Alla fine della serata il protagonista rimugina sui propri voli poetici: l’autoanalisi è al tempo stesso spietata e inconcludente. Che cosa fare? Troncare il rapporto con una donna che non ama oppure proseguire la propria recita, ben sapendo che sposarla significherebbe realizzare tutti i suoi sogni di scalata sociale? L’esito del soliloquio non può che essere il nulla di fatto e i lunghi ragionamenti, dominati dai dubbi e dall’agitazione, servono soltanto a non fargli prendere risoluzioni (r. 70): hanno vinto ancora l’inerzia e la tendenza a lasciarsi vivere.

Le scelte stilistiche

Il sondaggio sveviano dentro l’ingarbugliata interiorità del protagonista si avvale del discorso indiretto libero, che permette di collocare nella sua coscienza il punto di vista della narrazione. Questa concentrazione sul soggetto è sottolineata dalla serie di interrogative ed esclamative: ma si tratta per lo più di domande retoriche, concepite per ammettere e legittimare la diserzione dalla lotta. Valeva la pena di arrovellarsi a quel modo per trovare un’uscita da un viluppo che naturalmente doveva svolgersi da sé? (rr. 65-66), si chiede Alfonso, dando per scontata la risposta negativa. La voce del narratore esterno, inoltre, commenta senza indulgenza né complicità l’incessante ma inutile monologo di Alfonso, mettendone così a nudo la lamentosa e vittimistica irresolutezza, sino alla spietata sentenza finale: Lo faceva soffrire il conoscersi (rr. 72-73).

Verso le COMPETENZE

Comprendere

1 Che tipo di scuse adduce Alfonso per motivare il fatto di non aver scritto nulla?

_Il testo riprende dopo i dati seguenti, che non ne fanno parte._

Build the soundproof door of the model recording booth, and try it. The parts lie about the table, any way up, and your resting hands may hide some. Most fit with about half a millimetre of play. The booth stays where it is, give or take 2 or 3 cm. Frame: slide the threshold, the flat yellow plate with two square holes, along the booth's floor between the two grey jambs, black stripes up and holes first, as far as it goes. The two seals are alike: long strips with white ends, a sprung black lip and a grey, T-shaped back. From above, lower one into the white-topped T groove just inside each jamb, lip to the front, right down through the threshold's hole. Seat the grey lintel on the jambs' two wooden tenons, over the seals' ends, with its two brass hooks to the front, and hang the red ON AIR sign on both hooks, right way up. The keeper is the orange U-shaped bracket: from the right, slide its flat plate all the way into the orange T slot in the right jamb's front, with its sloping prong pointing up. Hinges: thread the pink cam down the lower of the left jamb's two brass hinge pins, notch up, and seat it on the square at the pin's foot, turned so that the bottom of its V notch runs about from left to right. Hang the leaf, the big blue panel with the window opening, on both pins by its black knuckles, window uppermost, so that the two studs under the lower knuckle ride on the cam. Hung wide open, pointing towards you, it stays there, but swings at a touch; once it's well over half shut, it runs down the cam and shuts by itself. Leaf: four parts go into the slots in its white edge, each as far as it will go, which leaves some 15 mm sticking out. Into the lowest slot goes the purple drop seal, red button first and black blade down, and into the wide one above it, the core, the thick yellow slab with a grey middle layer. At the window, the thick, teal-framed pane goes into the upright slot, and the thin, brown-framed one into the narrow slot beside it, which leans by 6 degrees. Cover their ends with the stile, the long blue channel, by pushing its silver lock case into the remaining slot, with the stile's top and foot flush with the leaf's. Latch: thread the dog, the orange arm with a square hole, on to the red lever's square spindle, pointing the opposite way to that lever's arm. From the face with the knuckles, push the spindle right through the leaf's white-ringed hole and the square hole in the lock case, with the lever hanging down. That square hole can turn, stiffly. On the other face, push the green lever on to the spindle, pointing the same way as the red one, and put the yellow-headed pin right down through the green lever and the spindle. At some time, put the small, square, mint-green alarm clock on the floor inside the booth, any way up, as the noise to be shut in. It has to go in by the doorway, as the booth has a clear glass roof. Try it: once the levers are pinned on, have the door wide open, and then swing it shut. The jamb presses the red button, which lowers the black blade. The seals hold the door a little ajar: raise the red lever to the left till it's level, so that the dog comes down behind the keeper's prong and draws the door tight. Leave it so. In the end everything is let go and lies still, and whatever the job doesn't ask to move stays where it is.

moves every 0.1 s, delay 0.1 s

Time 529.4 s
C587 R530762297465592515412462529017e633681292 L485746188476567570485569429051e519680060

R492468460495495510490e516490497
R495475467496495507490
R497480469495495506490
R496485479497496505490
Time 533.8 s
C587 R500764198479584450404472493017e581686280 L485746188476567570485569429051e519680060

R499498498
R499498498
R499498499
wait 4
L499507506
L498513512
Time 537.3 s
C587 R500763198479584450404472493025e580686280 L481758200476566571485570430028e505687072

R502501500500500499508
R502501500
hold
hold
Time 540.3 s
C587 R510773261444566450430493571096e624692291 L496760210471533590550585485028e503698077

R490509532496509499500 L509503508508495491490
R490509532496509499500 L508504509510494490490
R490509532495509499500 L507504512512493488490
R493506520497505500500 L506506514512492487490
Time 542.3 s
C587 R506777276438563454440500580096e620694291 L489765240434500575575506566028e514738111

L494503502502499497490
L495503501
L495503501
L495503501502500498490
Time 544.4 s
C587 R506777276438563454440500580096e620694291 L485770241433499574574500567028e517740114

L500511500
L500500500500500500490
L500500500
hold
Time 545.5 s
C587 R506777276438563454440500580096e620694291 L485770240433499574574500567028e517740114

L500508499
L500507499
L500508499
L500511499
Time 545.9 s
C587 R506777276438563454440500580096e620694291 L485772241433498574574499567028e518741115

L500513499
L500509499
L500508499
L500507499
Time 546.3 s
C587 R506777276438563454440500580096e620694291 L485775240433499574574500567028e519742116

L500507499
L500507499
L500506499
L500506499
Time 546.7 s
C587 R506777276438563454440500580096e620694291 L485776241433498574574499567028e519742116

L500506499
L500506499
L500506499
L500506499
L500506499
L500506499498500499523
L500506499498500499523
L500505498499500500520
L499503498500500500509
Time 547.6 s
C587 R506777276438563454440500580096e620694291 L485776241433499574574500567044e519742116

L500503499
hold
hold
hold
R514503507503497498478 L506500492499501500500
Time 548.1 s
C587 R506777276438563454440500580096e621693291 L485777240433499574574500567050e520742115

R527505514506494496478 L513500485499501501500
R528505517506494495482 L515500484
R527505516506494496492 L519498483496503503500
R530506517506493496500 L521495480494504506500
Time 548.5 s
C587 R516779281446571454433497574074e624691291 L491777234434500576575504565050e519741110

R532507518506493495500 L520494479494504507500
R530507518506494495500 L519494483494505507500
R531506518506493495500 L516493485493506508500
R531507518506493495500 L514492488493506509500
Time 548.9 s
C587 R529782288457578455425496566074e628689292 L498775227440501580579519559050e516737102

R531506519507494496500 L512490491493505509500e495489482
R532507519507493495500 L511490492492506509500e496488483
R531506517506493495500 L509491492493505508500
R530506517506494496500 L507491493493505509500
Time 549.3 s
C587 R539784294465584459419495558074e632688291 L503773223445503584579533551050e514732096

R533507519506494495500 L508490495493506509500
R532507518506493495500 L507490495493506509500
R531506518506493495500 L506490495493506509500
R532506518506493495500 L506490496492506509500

2 Per quale ragione Alfonso rinuncia alla proposta di raccomandazione di Annetta?

Analizzare

3 Rintraccia nel testo i commenti del narratore e spiega in che modo si pongono nei confronti delle azioni e delle riflessioni di Alfonso.


4 Per quale motivo una semplice frase di Annetta mette a disagio Alfonso?


5 Individua termini ed espressioni che indicano l’inettitudine di Alfonso.


6 Quali sono le caratteristiche di Annetta che hanno affascinato Alfonso?


7 Individua alcuni esempi di discorso indiretto libero.

Interpretare

8 Come si autodefinisce Alfonso quando si trova a casa di Annetta? Ti sembra una definizione autentica o velleitaria? Perché?


9 Quali osservazioni puoi fare sui rapporti sociali e gerarchici a cui si accenna nel brano?

Dibattito in classe

10 Ritieni che coltivare un’ambizione letteraria (o artistica, in generale) possa ancora oggi essere considerato un proposito illusorio? Credi che sia meglio aspirare a forme di occupazione più tradizionali e “sicure”? Discutine con i compagni.